My real question is: am I turning the right knob with
"prepareThreshold=0" ? I want all queries to be planned taking into
account the parameter values by default. I can turn this off on special
cases by setting the prepare threashold on the statement level - if the
prepareThreshold is affecting at all the fact that parameters are sent
for planning or not... is it ?

Short answer: yes, prepareThreshold=0 is the right knob. (with one exception, see below)

Long answer:

The parameters are always sent out-of-line from the query when using protocol version 3.

When the driver decides to use a "server prepared statement" (i.e. when prepareThreshold > 0 and you've reused the same PreparedStatement enough) it parses the query into a named statement at the protocol level. Otherwise, it parses it into the unnamed statement.

When a named statement is parsed, the server also generates a generic plan immediately.

When an unnamed statement is parsed, the parse phase is done but query planning is not done. Later, when actual parameter values are bound, planning is done using those actual parameter values for selectivity purposes.

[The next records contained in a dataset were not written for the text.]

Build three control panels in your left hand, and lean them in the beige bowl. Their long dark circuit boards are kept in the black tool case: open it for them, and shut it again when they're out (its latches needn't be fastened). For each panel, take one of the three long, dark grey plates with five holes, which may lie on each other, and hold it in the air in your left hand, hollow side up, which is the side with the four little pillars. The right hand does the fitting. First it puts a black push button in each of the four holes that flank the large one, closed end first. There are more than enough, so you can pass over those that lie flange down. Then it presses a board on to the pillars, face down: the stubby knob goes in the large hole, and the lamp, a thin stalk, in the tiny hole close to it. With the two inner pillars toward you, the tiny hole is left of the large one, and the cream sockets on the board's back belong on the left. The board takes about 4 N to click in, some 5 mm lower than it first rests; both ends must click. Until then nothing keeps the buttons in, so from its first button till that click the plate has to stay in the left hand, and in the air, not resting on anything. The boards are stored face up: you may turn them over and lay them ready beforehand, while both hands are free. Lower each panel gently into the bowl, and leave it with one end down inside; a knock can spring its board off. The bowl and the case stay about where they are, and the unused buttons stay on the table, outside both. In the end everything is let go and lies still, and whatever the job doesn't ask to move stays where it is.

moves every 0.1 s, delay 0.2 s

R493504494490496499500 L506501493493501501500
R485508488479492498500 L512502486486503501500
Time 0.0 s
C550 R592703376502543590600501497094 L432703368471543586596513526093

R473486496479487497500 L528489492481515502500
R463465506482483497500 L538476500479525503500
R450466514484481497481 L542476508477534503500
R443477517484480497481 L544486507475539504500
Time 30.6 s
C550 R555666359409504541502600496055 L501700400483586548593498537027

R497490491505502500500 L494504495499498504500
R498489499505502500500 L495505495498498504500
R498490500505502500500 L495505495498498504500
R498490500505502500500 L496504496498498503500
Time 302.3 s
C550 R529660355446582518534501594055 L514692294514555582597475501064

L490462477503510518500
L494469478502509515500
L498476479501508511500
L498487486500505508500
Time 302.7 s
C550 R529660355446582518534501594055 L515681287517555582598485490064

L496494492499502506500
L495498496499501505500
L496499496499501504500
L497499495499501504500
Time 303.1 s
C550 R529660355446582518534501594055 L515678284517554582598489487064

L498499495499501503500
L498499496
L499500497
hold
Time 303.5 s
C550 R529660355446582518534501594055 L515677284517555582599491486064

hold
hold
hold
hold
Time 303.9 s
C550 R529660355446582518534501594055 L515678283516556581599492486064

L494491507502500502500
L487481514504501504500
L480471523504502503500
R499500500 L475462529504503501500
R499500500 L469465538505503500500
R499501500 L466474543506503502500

So the issue is not so much "how are the parameters sent?" but "is a named statement being used or not?"

If you set prepareThreshold=0 then an unnamed statement should always be used (& therefore actual parameter values should be taken into account when planning), with one exception: the setFetchSize() case I described in my earlier email. In that case the driver simply can't use the unnamed statement because it needs the statement and portal to survive for longer than using the unnamed statement would allow. Ideally the protocol would let clients specify when to defer planning on a per-statement basis, but the current situation is a result of wanting to avoid exactly that sort of protocol change.. it's a bit of a compromise.

If you set logLevel=2 on the driver, you should be able to see the differences in the protocol flow in more detail than the server logging lets you see.